Bien que nombreuses et diversifiées, l’impact de ces actions est limité. Il l’est par l’absence de coordination entre les acteurs, qui ne permet pas une priorisation en lien avec les besoins, qui souligne la difficulté de l’Etat à assumer l’équité territoriale dans l’accès aux soins de premier recours et qui amène les collectivités à tout tenter pour répondre à une problématique impactante pour leur attractivité. Il l’est également par la nature même des actions engagées. Uniquement incitatives, elles ne semblent pas en mesure d’enrayer une dynamique qui, manifestement, dépasse la seule question des avantages financiers, statutaires ou autres.

 

Un débat national pour changer la manière d’agir

Le prochain débat présidentiel doit donc permettre d’aborder cette situation et de poser les bases d’une réponse plus adaptée. Celles-ci pourraient se résumer en quatre axes : coordination, innovation, coopération, coercition.
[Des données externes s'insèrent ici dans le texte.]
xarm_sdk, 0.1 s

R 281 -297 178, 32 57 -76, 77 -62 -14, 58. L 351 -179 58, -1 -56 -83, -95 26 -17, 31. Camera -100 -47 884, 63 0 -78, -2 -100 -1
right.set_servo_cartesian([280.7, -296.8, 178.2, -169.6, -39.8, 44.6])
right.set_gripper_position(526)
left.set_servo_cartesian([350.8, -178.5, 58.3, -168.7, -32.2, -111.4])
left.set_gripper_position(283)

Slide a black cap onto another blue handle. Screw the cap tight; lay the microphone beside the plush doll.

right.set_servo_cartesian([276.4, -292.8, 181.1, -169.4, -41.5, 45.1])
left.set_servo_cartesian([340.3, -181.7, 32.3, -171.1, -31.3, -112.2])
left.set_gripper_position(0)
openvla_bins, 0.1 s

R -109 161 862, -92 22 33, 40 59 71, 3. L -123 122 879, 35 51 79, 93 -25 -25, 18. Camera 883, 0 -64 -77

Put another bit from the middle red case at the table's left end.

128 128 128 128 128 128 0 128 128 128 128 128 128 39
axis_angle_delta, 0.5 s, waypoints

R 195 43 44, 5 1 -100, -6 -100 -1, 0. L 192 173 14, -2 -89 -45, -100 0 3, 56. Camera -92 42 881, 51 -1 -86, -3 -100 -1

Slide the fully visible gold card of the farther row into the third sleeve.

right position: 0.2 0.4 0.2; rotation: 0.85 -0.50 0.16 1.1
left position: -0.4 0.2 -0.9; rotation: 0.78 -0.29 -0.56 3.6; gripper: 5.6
Coordination par la mise en œuvre d’une stratégie globale, pensée conjointement par l’Etat et les collectivités, permettant de prioriser les besoins, d’améliorer l’efficacité  des actions et de limiter la concurrence entre territoires. Innovation en poursuivant toutes les nouvelles formes d’exercice médical déjà testées et notamment la télémédecine. Coopération en accentuant la possibilité faite à des professionnels de santé de réaliser certains actes habituellement réservés aux médecins généralistes. De ce point de vue les Communautés professionnelles territoriales de santé (CPTS), évoqué dans une précédente tribune, constituent un outil efficace pour y parvenir dans de bonnes conditions. Enfin, et c’est certainement ce qui sera le plus difficile à mettre en œuvre, la coercition. Une stratégie globale ne pourra être envisagée qu’en recourant à des outils permettant une régulation directe des installations. Le conventionnement sélectif – l’installation en secteur 1 dans une zone sur-dotée n’est possible que par le départ d’un médecin conventionné – ou le conventionnement individuel généralisé – c’est-à-dire une fixation d’un objectif de postes conventionnés par zones suivant les besoins – sont des idées permettant à la fois de répondre aux besoins des territoires tout en maintenant le principe de la liberté d’installation.

Si la prochaine campagne présidentielle ne permet pas d’enclencher une nouvelle dynamique, la situation de certains territoires deviendra particulièrement délicate et les mesures à engager pour y remédier ne pourront qu’être plus radicales encore.